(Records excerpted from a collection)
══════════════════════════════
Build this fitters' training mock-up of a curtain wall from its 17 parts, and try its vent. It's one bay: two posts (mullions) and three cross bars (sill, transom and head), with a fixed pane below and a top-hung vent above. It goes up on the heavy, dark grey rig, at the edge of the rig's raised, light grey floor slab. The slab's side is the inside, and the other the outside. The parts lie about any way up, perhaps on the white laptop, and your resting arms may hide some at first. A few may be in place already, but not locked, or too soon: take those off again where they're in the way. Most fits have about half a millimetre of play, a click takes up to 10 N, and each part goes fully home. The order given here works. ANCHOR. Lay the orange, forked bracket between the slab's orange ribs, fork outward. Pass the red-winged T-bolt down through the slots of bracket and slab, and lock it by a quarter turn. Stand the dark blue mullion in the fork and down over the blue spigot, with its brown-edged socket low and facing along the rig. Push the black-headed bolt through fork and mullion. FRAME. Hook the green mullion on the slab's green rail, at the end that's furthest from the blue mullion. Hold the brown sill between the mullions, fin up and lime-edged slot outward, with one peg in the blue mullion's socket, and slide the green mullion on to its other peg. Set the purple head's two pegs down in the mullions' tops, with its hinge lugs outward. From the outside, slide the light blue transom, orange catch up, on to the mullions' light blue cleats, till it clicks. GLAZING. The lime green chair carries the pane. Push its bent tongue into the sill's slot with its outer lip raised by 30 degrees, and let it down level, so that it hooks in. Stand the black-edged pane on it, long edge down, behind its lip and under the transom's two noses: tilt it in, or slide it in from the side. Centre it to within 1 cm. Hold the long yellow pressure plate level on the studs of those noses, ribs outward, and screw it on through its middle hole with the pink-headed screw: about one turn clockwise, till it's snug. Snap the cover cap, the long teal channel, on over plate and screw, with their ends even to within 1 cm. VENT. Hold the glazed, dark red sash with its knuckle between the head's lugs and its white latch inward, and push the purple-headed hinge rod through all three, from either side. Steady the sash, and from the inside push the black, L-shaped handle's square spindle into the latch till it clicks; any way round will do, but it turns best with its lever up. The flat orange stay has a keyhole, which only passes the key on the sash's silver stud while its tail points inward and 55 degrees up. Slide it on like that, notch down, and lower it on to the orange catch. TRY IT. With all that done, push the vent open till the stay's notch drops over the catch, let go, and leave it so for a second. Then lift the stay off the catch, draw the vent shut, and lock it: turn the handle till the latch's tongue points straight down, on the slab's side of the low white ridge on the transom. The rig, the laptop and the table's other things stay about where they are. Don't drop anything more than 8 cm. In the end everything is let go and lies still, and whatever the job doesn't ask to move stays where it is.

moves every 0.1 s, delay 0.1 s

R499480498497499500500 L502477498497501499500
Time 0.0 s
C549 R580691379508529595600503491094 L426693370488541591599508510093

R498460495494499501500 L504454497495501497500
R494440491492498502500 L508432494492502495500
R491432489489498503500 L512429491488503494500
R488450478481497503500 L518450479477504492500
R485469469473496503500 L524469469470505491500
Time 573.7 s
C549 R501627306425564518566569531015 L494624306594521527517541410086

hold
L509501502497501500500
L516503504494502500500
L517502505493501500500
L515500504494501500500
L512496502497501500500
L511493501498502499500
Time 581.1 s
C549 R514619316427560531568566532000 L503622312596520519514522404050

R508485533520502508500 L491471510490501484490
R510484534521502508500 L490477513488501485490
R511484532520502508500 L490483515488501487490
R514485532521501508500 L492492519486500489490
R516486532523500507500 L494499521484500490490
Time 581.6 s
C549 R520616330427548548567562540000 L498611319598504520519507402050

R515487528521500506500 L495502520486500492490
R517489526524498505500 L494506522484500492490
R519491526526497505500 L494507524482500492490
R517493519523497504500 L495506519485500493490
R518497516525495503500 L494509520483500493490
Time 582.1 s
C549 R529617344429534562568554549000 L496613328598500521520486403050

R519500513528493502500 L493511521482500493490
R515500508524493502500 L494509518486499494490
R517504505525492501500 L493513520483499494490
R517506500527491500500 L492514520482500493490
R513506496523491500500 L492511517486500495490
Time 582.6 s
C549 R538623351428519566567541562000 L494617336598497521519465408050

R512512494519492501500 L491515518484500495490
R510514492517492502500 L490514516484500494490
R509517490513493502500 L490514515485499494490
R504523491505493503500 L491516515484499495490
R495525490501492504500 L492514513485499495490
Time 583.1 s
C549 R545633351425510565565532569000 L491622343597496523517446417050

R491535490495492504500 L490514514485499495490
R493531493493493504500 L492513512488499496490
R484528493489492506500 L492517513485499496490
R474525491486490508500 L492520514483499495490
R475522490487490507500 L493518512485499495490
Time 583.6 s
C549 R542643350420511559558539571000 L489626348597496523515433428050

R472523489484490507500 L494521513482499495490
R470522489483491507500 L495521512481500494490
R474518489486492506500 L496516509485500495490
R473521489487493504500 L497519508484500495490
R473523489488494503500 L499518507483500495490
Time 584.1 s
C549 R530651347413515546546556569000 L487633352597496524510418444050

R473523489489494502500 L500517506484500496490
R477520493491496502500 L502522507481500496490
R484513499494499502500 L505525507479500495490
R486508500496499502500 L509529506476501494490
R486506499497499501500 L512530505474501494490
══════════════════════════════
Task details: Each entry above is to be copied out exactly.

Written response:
Build this fitters' training mock-up of a curtain wall from its 17 parts, and try its vent. It's one bay: two posts (mullions) and three cross bars (sill, transom and head), with a fixed pane below and a top-hung vent above. It goes up on the heavy, dark grey rig, at the edge of the rig's raised, light grey floor slab. The slab's side is the inside, and the other the outside. The parts lie about any way up, perhaps on the white laptop, and your resting arms may hide some at first. A few may be in place already, but not locked, or too soon: take those off again where they're in the way. Most fits have about half a millimetre of play, a click takes up to 10 N, and each part goes fully home. The order given here works. ANCHOR. Lay the orange, forked bracket between the slab's orange ribs, fork outward. Pass the red-winged T-bolt down through the slots of bracket and slab, and lock it by a quarter turn. Stand the dark blue mullion in the fork and down over the blue spigot, with its brown-edged socket low and facing along the rig. Push the black-headed bolt through fork and mullion. FRAME. Hook the green mullion on the slab's green rail, at the end that's furthest from the blue mullion. Hold the brown sill between the mullions, fin up and lime-edged slot outward, with one peg in the blue mullion's socket, and slide the green mullion on to its other peg. Set the purple head's two pegs down in the mullions' tops, with its hinge lugs outward. From the outside, slide the light blue transom, orange catch up, on to the mullions' light blue cleats, till it clicks. GLAZING. The lime green chair carries the pane. Push its bent tongue into the sill's slot with its outer lip raised by 30 degrees, and let it down level, so that it hooks in. Stand the black-edged pane on it, long edge down, behind its lip and under the transom's two noses: tilt it in, or slide it in from the side. Centre it to within 1 cm. Hold the long yellow pressure plate level on the studs of those noses, ribs outward, and screw it on through its middle hole with the pink-headed screw: about one turn clockwise, till it's snug. Snap the cover cap, the long teal channel, on over plate and screw, with their ends even to within 1 cm. VENT. Hold the glazed, dark red sash with its knuckle between the head's lugs and its white latch inward, and push the purple-headed hinge rod through all three, from either side. Steady the sash, and from the inside push the black, L-shaped handle's square spindle into the latch till it clicks; any way round will do, but it turns best with its lever up. The flat orange stay has a keyhole, which only passes the key on the sash's silver stud while its tail points inward and 55 degrees up. Slide it on like that, notch down, and lower it on to the orange catch. TRY IT. With all that done, push the vent open till the stay's notch drops over the catch, let go, and leave it so for a second. Then lift the stay off the catch, draw the vent shut, and lock it: turn the handle till the latch's tongue points straight down, on the slab's side of the low white ridge on the transom. The rig, the laptop and the table's other things stay about where they are. Don't drop anything more than 8 cm. In the end everything is let go and lies still, and whatever the job doesn't ask to move stays where it is.

moves every 0.1 s, delay 0.1 s

R499480498497499500500 L502477498497501499500
Time 0.0 s
C549 R580691379508529595600503491094 L426693370488541591599508510093

R498460495494499501500 L504454497495501497500
R494440491492498502500 L508432494492502495500
R491432489489498503500 L512429491488503494500
R488450478481497503500 L518450479477504492500
R485469469473496503500 L524469469470505491500
Time 573.7 s
C549 R501627306425564518566569531015 L494624306594521527517541410086

hold
L509501502497501500500
L516503504494502500500
L517502505493501500500
L515500504494501500500
L512496502497501500500
L511493501498502499500
Time 581.1 s
C549 R514619316427560531568566532000 L503622312596520519514522404050

R508485533520502508500 L491471510490501484490
R510484534521502508500 L490477513488501485490
R511484532520502508500 L490483515488501487490
R514485532521501508500 L492492519486500489490
R516486532523500507500 L494499521484500490490
Time 581.6 s
C549 R520616330427548548567562540000 L498611319598504520519507402050

R515487528521500506500 L495502520486500492490
R517489526524498505500 L494506522484500492490
R519491526526497505500 L494507524482500492490
R517493519523497504500 L495506519485500493490
R518497516525495503500 L494509520483500493490
Time 582.1 s
C549 R529617344429534562568554549000 L496613328598500521520486403050

R519500513528493502500 L493511521482500493490
R515500508524493502500 L494509518486499494490
R517504505525492501500 L493513520483499494490
R517506500527491500500 L492514520482500493490
R513506496523491500500 L492511517486500495490
Time 582.6 s
C549 R538623351428519566567541562000 L494617336598497521519465408050

R512512494519492501500 L491515518484500495490
R510514492517492502500 L490514516484500494490
R509517490513493502500 L490514515485499494490
R504523491505493503500 L491516515484499495490
R495525490501492504500 L492514513485499495490
Time 583.1 s
C549 R545633351425510565565532569000 L491622343597496523517446417050

R491535490495492504500 L490514514485499495490
R493531493493493504500 L492513512488499496490
R484528493489492506500 L492517513485499496490
R474525491486490508500 L492520514483499495490
R475522490487490507500 L493518512485499495490
Time 583.6 s
C549 R542643350420511559558539571000 L489626348597496523515433428050

R472523489484490507500 L494521513482499495490
R470522489483491507500 L495521512481500494490
R474518489486492506500 L496516509485500495490
R473521489487493504500 L497519508484500495490
R473523489488494503500 L499518507483500495490
Time 584.1 s
C549 R530651347413515546546556569000 L487633352597496524510418444050

R473523489489494502500 L500517506484500496490
R477520493491496502500 L502522507481500496490
R484513499494499502500 L505525507479500495490
R486508500496499502500 L509529506476501494490
R486506499497499501500 L512530505474501494490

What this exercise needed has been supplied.